Lila menutup bukunya. "Itu tidak selalu hal yang buruk."
"Tentu saja buruk," jawabku. "Bagaimana bisa hidup yang kita jalani setiap hari terasa seperti bukan milik kita?"
Lila tersenyum samar. "Karena kita tumbuh. Dan kadang, kita tumbuh menjauhi tempat yang dulu membuat kita nyaman. Tapi itu bukan kehilangan. Itu hanya perubahan."
Kata-katanya terasa seperti sesuatu yang pernah ingin kuucapkan, tetapi tidak menemukan bentuknya.
Sejak hari itu, kami menghabiskan lebih banyak waktu bersama. Tidak pernah dengan kesepakatan. Hanya mengikuti aliran. Kami berjalan menyusuri jalanan berbatu, mengunjungi warung kecil, atau hanya duduk menunggu senja di bangku kayu yang sama.
Aku memperhatikan caranya melihat dunia. Ia melihat pelan, seolah memberi ruang bagi hal-hal kecil yang sering dilewati orang. Ia mengamati warna langit dengan sabar, mendengarkan suara jauh tanpa mencoba menafsirkannya, dan merasakan keheningan tanpa rasa canggung.
Aku mulai merasa hidupku bergerak lagi. Tidak cepat. Tidak tiba-tiba. Tapi ada sesuatu yang kembali tumbuh.
Namun tidak ada cerita yang tidak dipertanyakan oleh waktu.
Hari itu kami duduk di tepi bukit, memandangi lembah luas yang hijau. Angin membawa aroma tanah dan kayu basah.

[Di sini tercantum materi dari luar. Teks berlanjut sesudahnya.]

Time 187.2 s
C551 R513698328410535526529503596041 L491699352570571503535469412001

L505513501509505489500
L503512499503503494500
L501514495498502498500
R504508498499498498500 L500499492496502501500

Senja hampir turun.
"Besok aku pergi," katanya.
Kalimat itu terjatuh begitu saja, seperti daun yang melepaskan diri dari cabangnya.
Aku tidak bertanya ke mana. Aku tidak bertanya kenapa. Aku hanya diam.

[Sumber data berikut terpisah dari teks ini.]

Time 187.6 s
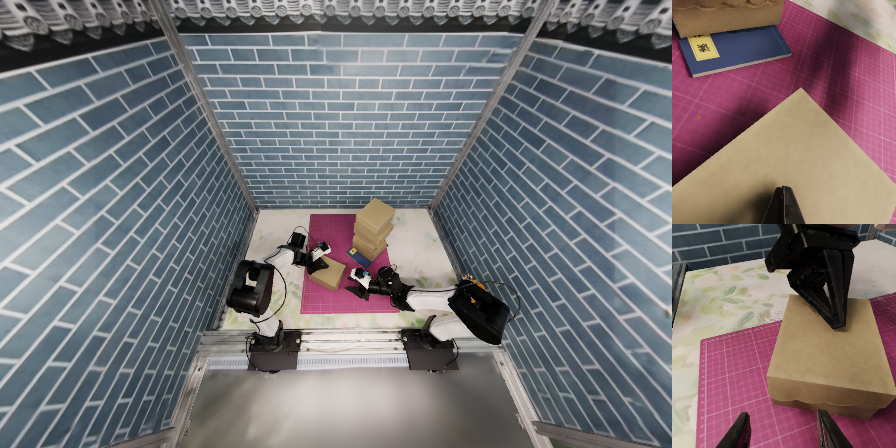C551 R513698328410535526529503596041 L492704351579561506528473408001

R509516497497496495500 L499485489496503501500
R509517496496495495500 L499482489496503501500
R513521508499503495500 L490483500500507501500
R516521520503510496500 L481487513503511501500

"Aku selalu pergi," lanjutnya. "Bukan karena aku ingin meninggalkan. Tapi karena aku tidak pernah bisa tinggal terlalu lama di satu tempat."
Aku menatapnya.
"Kamu menemukan apa yang kamu cari?" tanyaku.
Ia menatap pegunungan. "Belum. Tapi aku merasa aku sedikit lebih dekat."
Angin berhembus pelan.
"Kamu bisa tinggal," kataku, meski aku tahu jawabannya.
Lila menggeleng pelan. "Kalau aku tinggal sebelum aku siap, aku akan berubah menjadi seseorang yang bahkan aku tidak kenal. Dan aku tidak ingin memberi itu kepada siapapun."
Kami pulang tanpa banyak bicara. Di lorong, ia berhenti di depan pintunya.
"Terima kasih sudah duduk bersamaku," katanya.
Aku mengangguk. "Terima kasih sudah datang tepat saat aku berhenti."
Ia tersenyum. Senyum yang tidak meminta apa pun.
Keesokan paginya, ia pergi. Tidak ada pelukan. Tidak ada janji. Tidak ada kata sampai jumpa.
Hanya suara langkah yang menjauh.
Aku tetap tinggal beberapa hari lagi. Duduk di bawah flamboyan yang sama. Membiarkan hari berjalan. Di sudut lorong, pintu bertuliskan Gudang4D tetap tertutup. Seperti ruang yang menyimpan hal-hal yang tidak kita ungkapkan, tetapi tetap menjadi bagian dari kita.
Aku pulang beberapa minggu kemudian. Hidup masih sama. Tapi aku tidak lagi merasa asing pada diriku sendiri.
Aku belajar bahwa cinta tidak selalu tentang memiliki atau menetap. Kadang cinta adalah seseorang yang menemani kita untuk menemukan jalan kembali ke diri sendiri.
Dan beberapa pertemuan, meski singkat, tinggal jauh lebih lama dari yang kita kira.